His eyes tracked the ceiling, watching the ebb and flow of lights as headlights shone from the nearby highway. He watched their pattern, felt it, and let himself drift with the simple movement.

Back and forth. Always moving.

They'd spent too many days like that. Too many weeks, too many months. Lost time, wasted time, gone and drifting behind them like those dying glares of passing headlights on lonely highways.

He breathed in; he breathed out.

It was that simple, that pure. Just breathing. Just existing in the stillness.

There was no hunt. There was no dream for something more. Just Sam and Dean, Dean and Sam. Brothers.

Sam had never existed without Dean, didn't think he ever could. He might have believed he could once, or made himself believe, but that strength had left him now, just like most of the people he'd ever loved, just like all his dreams and desires. The time at Stanford was a blur to him, a strange, surreal time in his life where he'd tried to stand alone.

He'd tried, and failed.

Closing his eyes, he felt the stillness, felt it settle over him, overtake him. Louder than his heartbeat, louder than the workings of his brain, he could just effuse into it.

It wasn't emptiness, not like some people understood emptiness. Sam knew emptiness. He knew the expanse that was death, the consuming bleakness that swallowed you whole and left nothing behind. He'd been there, he'd been part of it. He'd died, and that fact haunted him. He couldn't remember it, not really, but somehow he understood.

That emptiness stood in his mind in opposition to the stillness here. Emptiness was agony; stillness was peace. The days with Dad were an emptiness of who he couldn't be.
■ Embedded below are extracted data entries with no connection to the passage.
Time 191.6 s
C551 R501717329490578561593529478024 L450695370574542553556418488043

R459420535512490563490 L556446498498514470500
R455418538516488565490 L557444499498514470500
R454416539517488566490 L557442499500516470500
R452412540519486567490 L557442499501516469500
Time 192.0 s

The days with Jess were an emptiness of what he could never have.

The days with Dean--

The days with Dean were something else. They were fleeting and terrifying, frustrating and terrible.
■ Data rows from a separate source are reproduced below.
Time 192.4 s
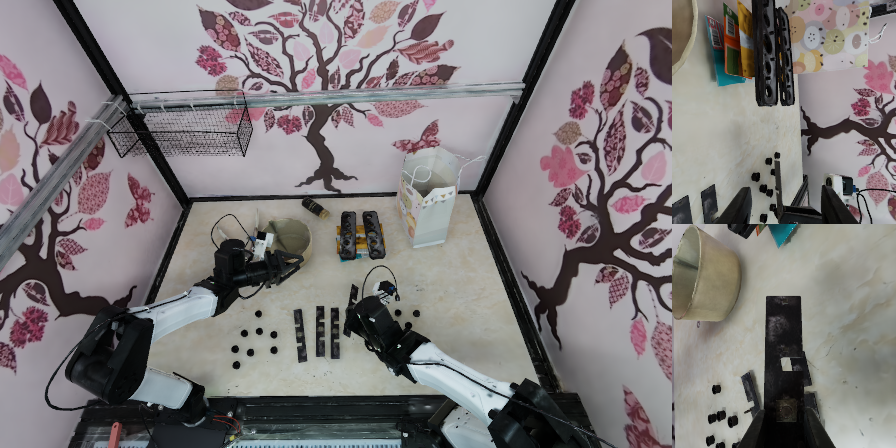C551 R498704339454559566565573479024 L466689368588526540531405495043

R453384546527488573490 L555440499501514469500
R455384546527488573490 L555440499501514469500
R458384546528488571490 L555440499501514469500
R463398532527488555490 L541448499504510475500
He opened his eyes, letting them linger on his brother, asleep in the other bed. Dean slept well now, slept like the entire world was his, and Sam supposed it was.

Dean could be happy. Dean was free. Not just from life, from hunting, from thinking ahead, but from him. From the burden of being the big brother, from the burden of always watching out for Sam.

And Sam hated himself sometimes for all of it, for not changing it, for not stopping it, for being the cause of it to begin with. Just like sometimes he hated Dean. Hated him for leaving him like this, for saying he didn't care. Because the world was ending and Sam wanted to rage and Dean just wanted to go.

It hurt. It hurt more than anything. It was guilt and failure and pain and wrong. He couldn't shake it, he couldn't breathe with it.

And yet, he could. He could let it go. Not in the day; not when he saw Dean's manic qualities mask his slow descent. But here, in the stillness, it was okay. Because stillness wasn't nothingness; stillness wasn't absence of reality. It was suspended time, time away from time, where the world was moving, but Sam was standing still. Where Sam was standing back and looking at it, more than the emotions, more than the frenetic day-to-day hunt. Where Sam was and wasn't and all the things in his life made sense, were made simple and ready to be grasped.

His eyes wandered to the ceiling and he listened. He waited. He tuned in, settled his mind, quieted his heart, until he heard the gentle sound of his brother's breathing.

His brother's life.

The life that had been traded for his. The life that had been bought by their father. The life that Sam would save if it was the last thing he ever did.

He understood, though, why Dean had to do it. He knew. He knew that it was the emptiness that drove Dean to make the deal, and that it was the stillness that kept Dean happy. In a world of chaos, of doubts, of evil, it was all they had left sometimes. It didn't erase the truth--Dean was still going to hell, Sam was still tempted to save him in all the wrong ways--but it displaced the feelings, displaced everything until all there was only stillness, and that was enough.

The thoughts weren't easy, rough and jagged in the recesses of his mind, but they flowed, almost effortlessly, tumbled smooth in his stream of thought before settling in his mind like rocks in the bottom of a brook. As Sam followed a set of headlights tracing across the ceiling, he let his eyes drift shut in the night. The stillness overtook him until his breathing evened out, matched his brother's, and Sam fell asleep.